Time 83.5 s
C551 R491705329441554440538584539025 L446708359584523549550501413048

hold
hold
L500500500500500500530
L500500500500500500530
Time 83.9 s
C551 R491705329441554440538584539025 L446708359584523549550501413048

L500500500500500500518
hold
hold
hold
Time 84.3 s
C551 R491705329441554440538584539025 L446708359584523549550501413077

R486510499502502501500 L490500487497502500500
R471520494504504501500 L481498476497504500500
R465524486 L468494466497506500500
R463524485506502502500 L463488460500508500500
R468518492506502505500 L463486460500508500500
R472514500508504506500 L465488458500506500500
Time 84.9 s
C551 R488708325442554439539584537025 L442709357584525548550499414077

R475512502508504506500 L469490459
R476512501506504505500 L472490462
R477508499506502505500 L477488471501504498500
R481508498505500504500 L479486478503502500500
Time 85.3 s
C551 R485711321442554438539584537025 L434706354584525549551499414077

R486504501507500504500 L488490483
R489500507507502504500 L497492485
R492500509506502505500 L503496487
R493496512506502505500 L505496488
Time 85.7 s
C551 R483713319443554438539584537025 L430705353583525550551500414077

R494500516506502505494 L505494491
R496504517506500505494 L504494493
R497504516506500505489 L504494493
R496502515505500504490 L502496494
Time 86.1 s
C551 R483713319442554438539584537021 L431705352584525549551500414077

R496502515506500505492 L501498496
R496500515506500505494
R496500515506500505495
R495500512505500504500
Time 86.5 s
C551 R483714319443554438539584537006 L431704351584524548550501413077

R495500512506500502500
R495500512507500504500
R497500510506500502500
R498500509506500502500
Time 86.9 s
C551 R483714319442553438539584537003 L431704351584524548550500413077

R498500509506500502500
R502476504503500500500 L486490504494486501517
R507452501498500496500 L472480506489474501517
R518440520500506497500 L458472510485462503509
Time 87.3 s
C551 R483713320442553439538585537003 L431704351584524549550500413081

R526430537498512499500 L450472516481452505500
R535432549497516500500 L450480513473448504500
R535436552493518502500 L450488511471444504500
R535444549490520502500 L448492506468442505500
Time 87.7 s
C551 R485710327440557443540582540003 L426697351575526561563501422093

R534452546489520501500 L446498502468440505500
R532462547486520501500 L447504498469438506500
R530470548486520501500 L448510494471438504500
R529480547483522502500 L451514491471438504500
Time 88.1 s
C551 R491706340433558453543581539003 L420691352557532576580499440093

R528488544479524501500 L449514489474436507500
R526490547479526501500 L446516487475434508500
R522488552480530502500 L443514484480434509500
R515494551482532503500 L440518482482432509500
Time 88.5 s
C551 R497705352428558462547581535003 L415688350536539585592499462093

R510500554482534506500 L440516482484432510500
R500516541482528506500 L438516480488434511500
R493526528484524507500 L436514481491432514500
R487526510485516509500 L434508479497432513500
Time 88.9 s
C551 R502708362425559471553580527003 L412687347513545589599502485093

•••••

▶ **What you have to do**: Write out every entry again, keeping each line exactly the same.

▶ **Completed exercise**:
Time 83.5 s
C551 R491705329441554440538584539025 L446708359584523549550501413048

hold
hold
L500500500500500500530
L500500500500500500530
Time 83.9 s
C551 R491705329441554440538584539025 L446708359584523549550501413048

L500500500500500500518
hold
hold
hold
Time 84.3 s
C551 R491705329441554440538584539025 L446708359584523549550501413077

R486510499502502501500 L490500487497502500500
R471520494504504501500 L481498476497504500500
R465524486 L468494466497506500500
R463524485506502502500 L463488460500508500500
R468518492506502505500 L463486460500508500500
R472514500508504506500 L465488458500506500500
Time 84.9 s
C551 R488708325442554439539584537025 L442709357584525548550499414077

R475512502508504506500 L469490459
R476512501506504505500 L472490462
R477508499506502505500 L477488471501504498500
R481508498505500504500 L479486478503502500500
Time 85.3 s
C551 R485711321442554438539584537025 L434706354584525549551499414077

R486504501507500504500 L488490483
R489500507507502504500 L497492485
R492500509506502505500 L503496487
R493496512506502505500 L505496488
Time 85.7 s
C551 R483713319443554438539584537025 L430705353583525550551500414077

R494500516506502505494 L505494491
R496504517506500505494 L504494493
R497504516506500505489 L504494493
R496502515505500504490 L502496494
Time 86.1 s
C551 R483713319442554438539584537021 L431705352584525549551500414077

R496502515506500505492 L501498496
R496500515506500505494
R496500515506500505495
R495500512505500504500
Time 86.5 s
C551 R483714319443554438539584537006 L431704351584524548550501413077

R495500512506500502500
R495500512507500504500
R497500510506500502500
R498500509506500502500
Time 86.9 s
C551 R483714319442553438539584537003 L431704351584524548550500413077

R498500509506500502500
R502476504503500500500 L486490504494486501517
R507452501498500496500 L472480506489474501517
R518440520500506497500 L458472510485462503509
Time 87.3 s
C551 R483713320442553439538585537003 L431704351584524549550500413081

R526430537498512499500 L450472516481452505500
R535432549497516500500 L450480513473448504500
R535436552493518502500 L450488511471444504500
R535444549490520502500 L448492506468442505500
Time 87.7 s
C551 R485710327440557443540582540003 L426697351575526561563501422093

R534452546489520501500 L446498502468440505500
R532462547486520501500 L447504498469438506500
R530470548486520501500 L448510494471438504500
R529480547483522502500 L451514491471438504500
Time 88.1 s
C551 R491706340433558453543581539003 L420691352557532576580499440093

R528488544479524501500 L449514489474436507500
R526490547479526501500 L446516487475434508500
R522488552480530502500 L443514484480434509500
R515494551482532503500 L440518482482432509500
Time 88.5 s
C551 R497705352428558462547581535003 L415688350536539585592499462093

R510500554482534506500 L440516482484432510500
R500516541482528506500 L438516480488434511500
R493526528484524507500 L436514481491432514500
R487526510485516509500 L434508479497432513500
Time 88.9 s
C551 R502708362425559471553580527003 L412687347513545589599502485093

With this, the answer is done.